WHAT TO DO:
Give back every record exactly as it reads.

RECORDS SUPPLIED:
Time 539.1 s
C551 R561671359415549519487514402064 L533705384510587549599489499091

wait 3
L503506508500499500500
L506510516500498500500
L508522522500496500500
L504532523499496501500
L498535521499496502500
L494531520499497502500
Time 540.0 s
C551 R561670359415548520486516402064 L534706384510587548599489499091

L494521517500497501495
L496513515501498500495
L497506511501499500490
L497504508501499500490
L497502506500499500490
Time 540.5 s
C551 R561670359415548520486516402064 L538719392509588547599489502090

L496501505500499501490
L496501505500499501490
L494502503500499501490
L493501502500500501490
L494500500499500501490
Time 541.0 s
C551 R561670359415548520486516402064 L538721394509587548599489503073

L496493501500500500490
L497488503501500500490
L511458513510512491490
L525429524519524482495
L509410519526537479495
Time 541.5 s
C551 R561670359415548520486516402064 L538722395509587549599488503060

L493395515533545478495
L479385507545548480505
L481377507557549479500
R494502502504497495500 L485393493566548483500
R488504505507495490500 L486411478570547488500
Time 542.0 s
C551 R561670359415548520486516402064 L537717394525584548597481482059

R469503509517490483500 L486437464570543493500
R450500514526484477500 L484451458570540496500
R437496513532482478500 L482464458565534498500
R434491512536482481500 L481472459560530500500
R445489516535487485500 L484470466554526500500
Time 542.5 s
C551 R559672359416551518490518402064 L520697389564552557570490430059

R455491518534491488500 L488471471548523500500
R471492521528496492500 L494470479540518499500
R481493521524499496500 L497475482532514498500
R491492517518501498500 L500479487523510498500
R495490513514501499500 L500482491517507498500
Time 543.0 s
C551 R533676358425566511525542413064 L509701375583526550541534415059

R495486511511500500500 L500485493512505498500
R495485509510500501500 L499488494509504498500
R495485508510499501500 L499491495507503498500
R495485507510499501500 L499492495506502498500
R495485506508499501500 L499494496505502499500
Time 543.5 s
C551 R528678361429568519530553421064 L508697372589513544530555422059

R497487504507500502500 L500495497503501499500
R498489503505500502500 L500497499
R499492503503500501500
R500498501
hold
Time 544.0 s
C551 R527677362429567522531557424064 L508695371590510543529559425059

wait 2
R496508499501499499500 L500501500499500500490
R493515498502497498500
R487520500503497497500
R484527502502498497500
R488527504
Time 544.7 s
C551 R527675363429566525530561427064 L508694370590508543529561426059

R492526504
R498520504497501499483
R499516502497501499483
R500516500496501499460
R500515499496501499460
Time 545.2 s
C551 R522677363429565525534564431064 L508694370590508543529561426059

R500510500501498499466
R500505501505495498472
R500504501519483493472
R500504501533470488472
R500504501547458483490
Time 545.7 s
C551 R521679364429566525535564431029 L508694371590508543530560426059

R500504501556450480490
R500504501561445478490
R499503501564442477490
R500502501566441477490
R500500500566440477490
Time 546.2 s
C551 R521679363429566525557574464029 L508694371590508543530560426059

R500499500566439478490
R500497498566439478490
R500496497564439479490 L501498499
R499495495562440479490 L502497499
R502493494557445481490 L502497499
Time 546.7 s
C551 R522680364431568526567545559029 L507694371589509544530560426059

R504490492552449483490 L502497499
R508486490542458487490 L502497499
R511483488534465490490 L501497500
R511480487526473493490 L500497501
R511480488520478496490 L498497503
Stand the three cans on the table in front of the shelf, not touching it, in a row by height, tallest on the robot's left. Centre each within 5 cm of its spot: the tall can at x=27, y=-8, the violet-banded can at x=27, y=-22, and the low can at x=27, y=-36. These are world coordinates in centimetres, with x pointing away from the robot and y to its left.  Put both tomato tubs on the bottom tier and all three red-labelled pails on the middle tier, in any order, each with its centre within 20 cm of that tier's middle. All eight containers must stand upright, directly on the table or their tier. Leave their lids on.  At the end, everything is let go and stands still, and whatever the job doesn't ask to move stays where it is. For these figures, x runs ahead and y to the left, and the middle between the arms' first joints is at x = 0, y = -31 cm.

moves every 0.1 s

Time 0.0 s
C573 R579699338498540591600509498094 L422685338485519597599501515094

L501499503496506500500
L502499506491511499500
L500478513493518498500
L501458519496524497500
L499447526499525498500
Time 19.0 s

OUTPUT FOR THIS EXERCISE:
Time 539.1 s
C551 R561671359415549519487514402064 L533705384510587549599489499091

wait 3
L503506508500499500500
L506510516500498500500
L508522522500496500500
L504532523499496501500
L498535521499496502500
L494531520499497502500
Time 540.0 s
C551 R561670359415548520486516402064 L534706384510587548599489499091

L494521517500497501495
L496513515501498500495
L497506511501499500490
L497504508501499500490
L497502506500499500490
Time 540.5 s
C551 R561670359415548520486516402064 L538719392509588547599489502090

L496501505500499501490
L496501505500499501490
L494502503500499501490
L493501502500500501490
L494500500499500501490
Time 541.0 s
C551 R561670359415548520486516402064 L538721394509587548599489503073

L496493501500500500490
L497488503501500500490
L511458513510512491490
L525429524519524482495
L509410519526537479495
Time 541.5 s
C551 R561670359415548520486516402064 L538722395509587549599488503060

L493395515533545478495
L479385507545548480505
L481377507557549479500
R494502502504497495500 L485393493566548483500
R488504505507495490500 L486411478570547488500
Time 542.0 s
C551 R561670359415548520486516402064 L537717394525584548597481482059

R469503509517490483500 L486437464570543493500
R450500514526484477500 L484451458570540496500
R437496513532482478500 L482464458565534498500
R434491512536482481500 L481472459560530500500
R445489516535487485500 L484470466554526500500
Time 542.5 s
C551 R559672359416551518490518402064 L520697389564552557570490430059

R455491518534491488500 L488471471548523500500
R471492521528496492500 L494470479540518499500
R481493521524499496500 L497475482532514498500
R491492517518501498500 L500479487523510498500
R495490513514501499500 L500482491517507498500
Time 543.0 s
C551 R533676358425566511525542413064 L509701375583526550541534415059

R495486511511500500500 L500485493512505498500
R495485509510500501500 L499488494509504498500
R495485508510499501500 L499491495507503498500
R495485507510499501500 L499492495506502498500
R495485506508499501500 L499494496505502499500
Time 543.5 s
C551 R528678361429568519530553421064 L508697372589513544530555422059

R497487504507500502500 L500495497503501499500
R498489503505500502500 L500497499
R499492503503500501500
R500498501
hold
Time 544.0 s
C551 R527677362429567522531557424064 L508695371590510543529559425059

wait 2
R496508499501499499500 L500501500499500500490
R493515498502497498500
R487520500503497497500
R484527502502498497500
R488527504
Time 544.7 s
C551 R527675363429566525530561427064 L508694370590508543529561426059

R492526504
R498520504497501499483
R499516502497501499483
R500516500496501499460
R500515499496501499460
Time 545.2 s
C551 R522677363429565525534564431064 L508694370590508543529561426059

R500510500501498499466
R500505501505495498472
R500504501519483493472
R500504501533470488472
R500504501547458483490
Time 545.7 s
C551 R521679364429566525535564431029 L508694371590508543530560426059

R500504501556450480490
R500504501561445478490
R499503501564442477490
R500502501566441477490
R500500500566440477490
Time 546.2 s
C551 R521679363429566525557574464029 L508694371590508543530560426059

R500499500566439478490
R500497498566439478490
R500496497564439479490 L501498499
R499495495562440479490 L502497499
R502493494557445481490 L502497499
Time 546.7 s
C551 R522680364431568526567545559029 L507694371589509544530560426059

R504490492552449483490 L502497499
R508486490542458487490 L502497499
R511483488534465490490 L501497500
R511480487526473493490 L500497501
R511480488520478496490 L498497503
Stand the three cans on the table in front of the shelf, not touching it, in a row by height, tallest on the robot's left. Centre each within 5 cm of its spot: the tall can at x=27, y=-8, the violet-banded can at x=27, y=-22, and the low can at x=27, y=-36. These are world coordinates in centimetres, with x pointing away from the robot and y to its left.  Put both tomato tubs on the bottom tier and all three red-labelled pails on the middle tier, in any order, each with its centre within 20 cm of that tier's middle. All eight containers must stand upright, directly on the table or their tier. Leave their lids on.  At the end, everything is let go and stands still, and whatever the job doesn't ask to move stays where it is. For these figures, x runs ahead and y to the left, and the middle between the arms' first joints is at x = 0, y = -31 cm.

moves every 0.1 s

Time 0.0 s
C573 R579699338498540591600509498094 L422685338485519597599501515094

L501499503496506500500
L502499506491511499500
L500478513493518498500
L501458519496524497500
L499447526499525498500
Time 19.0 s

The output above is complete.